Monarchy certainly doesn't mean as much in Australia as it once did. But neither does "the" church or the idea of military service.
Hence at the national memorial service in Canberra on Thursday, politicians and national leaders had to take part in a made-up ceremony involving sticking wattle in a wreath for the Queen.
By comparison, think of all the symbolism of the Queen's funeral march. On one level, everyone can marvel at how well the Brits do ceremony and admire the colour and splendid uniforms
But consider the staggering extent to which the Queen's coffin was surrounded by the military, and symbols of past empire, in its final journey.
The military myth
Military history is also central to Australia's myths. Yet in the same week we have been watching the passing funeral parade, there have been more reports from my colleague Mark Willacy about alleged war crimes by Australian troops in Afghanistan.
The tarnish that these reports of the actions of the few put on the reputations of the thousands of troops who served there is not just distressing for the troops, but only raises further questions about the priorities involved in spending $500 million on rebuilding the Australian War Memorial to document these conflicts.
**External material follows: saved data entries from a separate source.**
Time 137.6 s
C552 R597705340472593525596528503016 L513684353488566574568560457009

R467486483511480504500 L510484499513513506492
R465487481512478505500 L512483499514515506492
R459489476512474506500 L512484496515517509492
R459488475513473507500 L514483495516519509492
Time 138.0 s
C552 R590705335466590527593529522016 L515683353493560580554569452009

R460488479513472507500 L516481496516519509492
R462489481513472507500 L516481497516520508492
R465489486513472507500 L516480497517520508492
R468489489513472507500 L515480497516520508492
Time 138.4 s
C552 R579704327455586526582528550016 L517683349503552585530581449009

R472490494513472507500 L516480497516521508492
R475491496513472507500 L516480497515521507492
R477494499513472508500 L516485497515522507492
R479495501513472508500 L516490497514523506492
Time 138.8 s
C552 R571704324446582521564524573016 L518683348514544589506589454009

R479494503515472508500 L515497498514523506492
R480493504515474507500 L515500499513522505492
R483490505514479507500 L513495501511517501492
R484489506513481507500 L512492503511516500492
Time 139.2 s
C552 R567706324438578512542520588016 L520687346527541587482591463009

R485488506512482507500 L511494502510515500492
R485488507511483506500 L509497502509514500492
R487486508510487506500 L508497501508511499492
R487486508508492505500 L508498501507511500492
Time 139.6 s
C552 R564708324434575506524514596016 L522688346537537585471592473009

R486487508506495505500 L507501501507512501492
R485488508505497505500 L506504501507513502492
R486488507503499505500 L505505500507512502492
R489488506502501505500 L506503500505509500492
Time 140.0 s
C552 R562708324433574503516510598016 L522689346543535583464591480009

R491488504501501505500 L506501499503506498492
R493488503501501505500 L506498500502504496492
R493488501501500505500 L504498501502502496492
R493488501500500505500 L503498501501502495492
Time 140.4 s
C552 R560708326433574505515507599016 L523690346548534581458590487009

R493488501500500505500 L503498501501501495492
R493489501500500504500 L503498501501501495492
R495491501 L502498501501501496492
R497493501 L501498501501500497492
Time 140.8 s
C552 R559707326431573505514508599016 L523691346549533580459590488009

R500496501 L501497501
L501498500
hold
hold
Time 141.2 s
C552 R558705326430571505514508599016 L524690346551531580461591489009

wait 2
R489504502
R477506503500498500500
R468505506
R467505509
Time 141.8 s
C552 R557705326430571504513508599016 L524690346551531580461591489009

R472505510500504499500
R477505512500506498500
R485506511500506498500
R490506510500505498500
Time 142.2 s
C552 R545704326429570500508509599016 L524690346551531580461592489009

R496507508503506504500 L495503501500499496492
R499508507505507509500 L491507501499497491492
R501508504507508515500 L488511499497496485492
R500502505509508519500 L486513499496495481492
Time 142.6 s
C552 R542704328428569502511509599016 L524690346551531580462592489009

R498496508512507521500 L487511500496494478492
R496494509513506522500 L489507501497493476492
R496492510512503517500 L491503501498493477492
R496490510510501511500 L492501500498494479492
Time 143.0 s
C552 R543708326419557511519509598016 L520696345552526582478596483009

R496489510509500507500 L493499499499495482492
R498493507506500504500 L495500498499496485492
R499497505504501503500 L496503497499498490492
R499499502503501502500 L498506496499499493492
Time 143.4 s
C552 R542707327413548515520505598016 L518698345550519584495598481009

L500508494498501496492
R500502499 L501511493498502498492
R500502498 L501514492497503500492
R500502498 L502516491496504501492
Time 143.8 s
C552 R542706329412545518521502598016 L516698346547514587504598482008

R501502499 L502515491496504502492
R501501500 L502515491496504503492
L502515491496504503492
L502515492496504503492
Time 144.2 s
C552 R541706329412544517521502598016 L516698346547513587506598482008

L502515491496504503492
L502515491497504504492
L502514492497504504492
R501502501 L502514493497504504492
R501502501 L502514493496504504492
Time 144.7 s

In 2020, the incoming director of the Memorial, Matt Anderson defended the spend saying:
"We've created 100,000 veterans over the last 25 years, and yet we devote about 4 per cent of gallery space to them".
Well yes, but as the Royal Commission into Defence and Veteran Suicide continues to document, more of them have died at home by suicide than died on active duty with not enough support in place.
What is also not present at the Memorial is any reference to the tens of thousands of people who died in the Frontier Wars in Australia, that occurred under the fiction of Terra Nullius declared in the name of the British Monarchy.
Elizabeth II with her much respected stability and decency may have gone. The pageantry may have passed. But even amid these dark times, regime change should be an opportunity to confront our history more honestly.
We are yet to see how Anthony Albanese delivers on a pledge to truth telling, as well as to a Voice to Parliament for Indigenous Australians
Laura Tingle is 7.30's chief political correspondent.